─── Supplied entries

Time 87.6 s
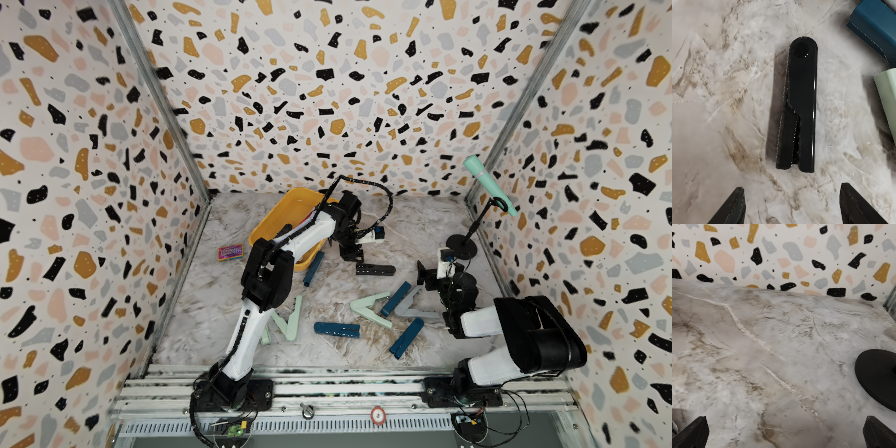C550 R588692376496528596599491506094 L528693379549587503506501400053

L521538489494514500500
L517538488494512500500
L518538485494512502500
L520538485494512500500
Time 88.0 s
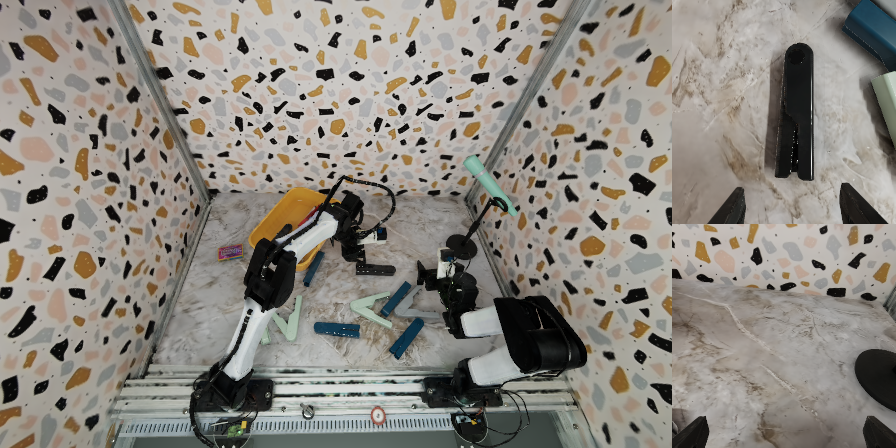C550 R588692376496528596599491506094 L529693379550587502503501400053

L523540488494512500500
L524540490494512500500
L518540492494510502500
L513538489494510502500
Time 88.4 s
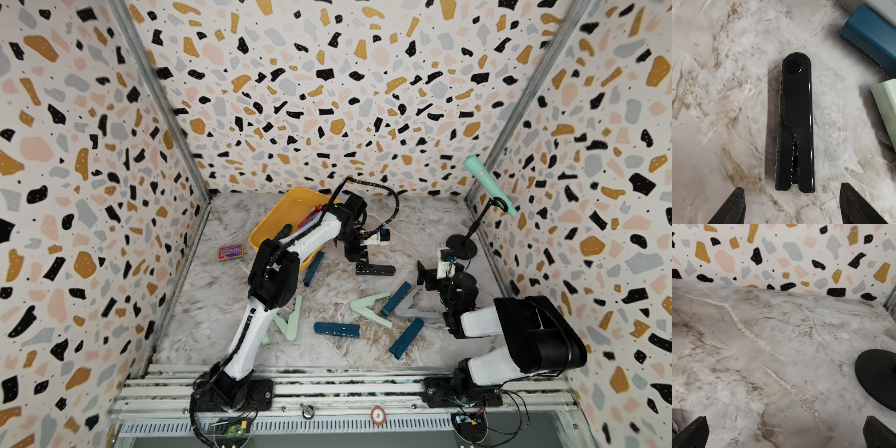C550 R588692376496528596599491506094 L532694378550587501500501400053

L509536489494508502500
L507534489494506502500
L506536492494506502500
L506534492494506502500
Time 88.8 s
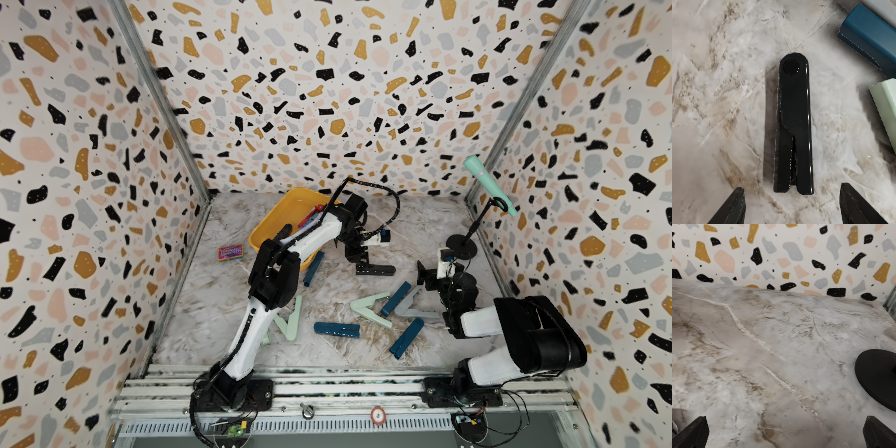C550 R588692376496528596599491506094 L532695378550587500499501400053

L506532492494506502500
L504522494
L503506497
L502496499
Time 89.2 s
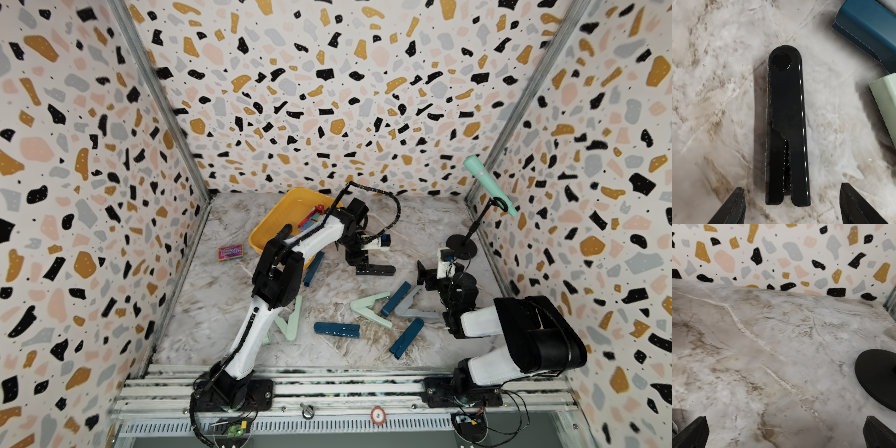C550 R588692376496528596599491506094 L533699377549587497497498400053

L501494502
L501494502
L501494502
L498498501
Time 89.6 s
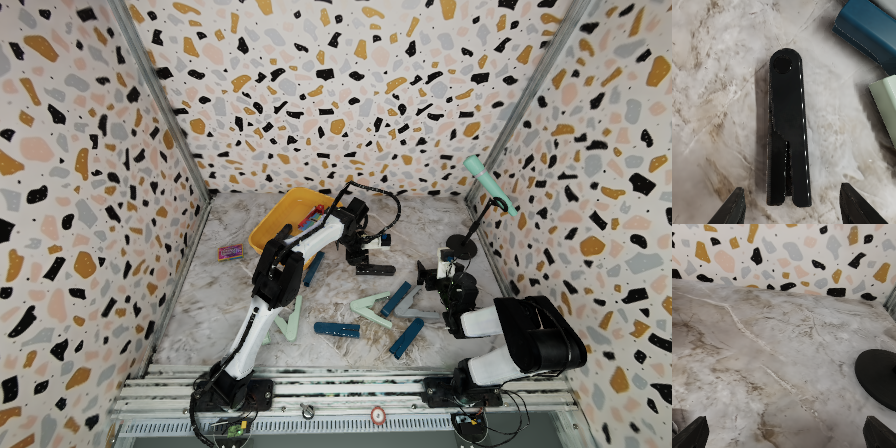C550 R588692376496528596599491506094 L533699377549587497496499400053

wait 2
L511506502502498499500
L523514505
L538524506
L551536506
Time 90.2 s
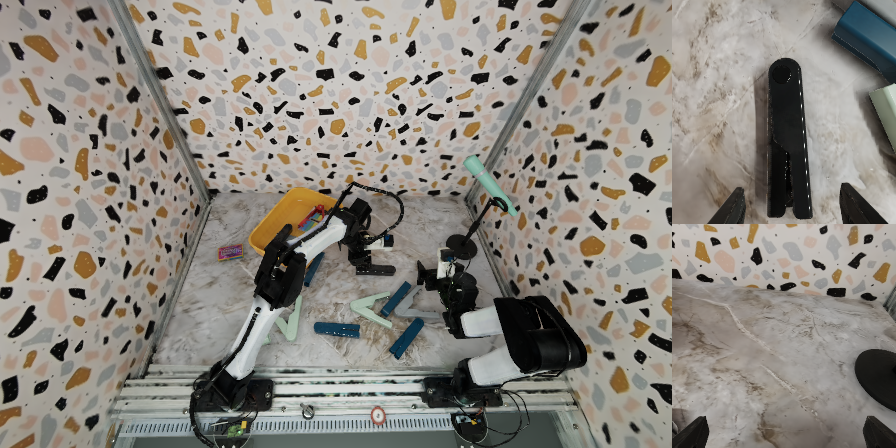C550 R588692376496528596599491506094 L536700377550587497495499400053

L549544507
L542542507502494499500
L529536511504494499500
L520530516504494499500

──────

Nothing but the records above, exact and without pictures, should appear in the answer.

Time 87.6 s
C550 R588692376496528596599491506094 L528693379549587503506501400053

L521538489494514500500
L517538488494512500500
L518538485494512502500
L520538485494512500500
Time 88.0 s
C550 R588692376496528596599491506094 L529693379550587502503501400053

L523540488494512500500
L524540490494512500500
L518540492494510502500
L513538489494510502500
Time 88.4 s
C550 R588692376496528596599491506094 L532694378550587501500501400053

L509536489494508502500
L507534489494506502500
L506536492494506502500
L506534492494506502500
Time 88.8 s
C550 R588692376496528596599491506094 L532695378550587500499501400053

L506532492494506502500
L504522494
L503506497
L502496499
Time 89.2 s
C550 R588692376496528596599491506094 L533699377549587497497498400053

L501494502
L501494502
L501494502
L498498501
Time 89.6 s
C550 R588692376496528596599491506094 L533699377549587497496499400053

wait 2
L511506502502498499500
L523514505
L538524506
L551536506
Time 90.2 s
C550 R588692376496528596599491506094 L536700377550587497495499400053

L549544507
L542542507502494499500
L529536511504494499500
L520530516504494499500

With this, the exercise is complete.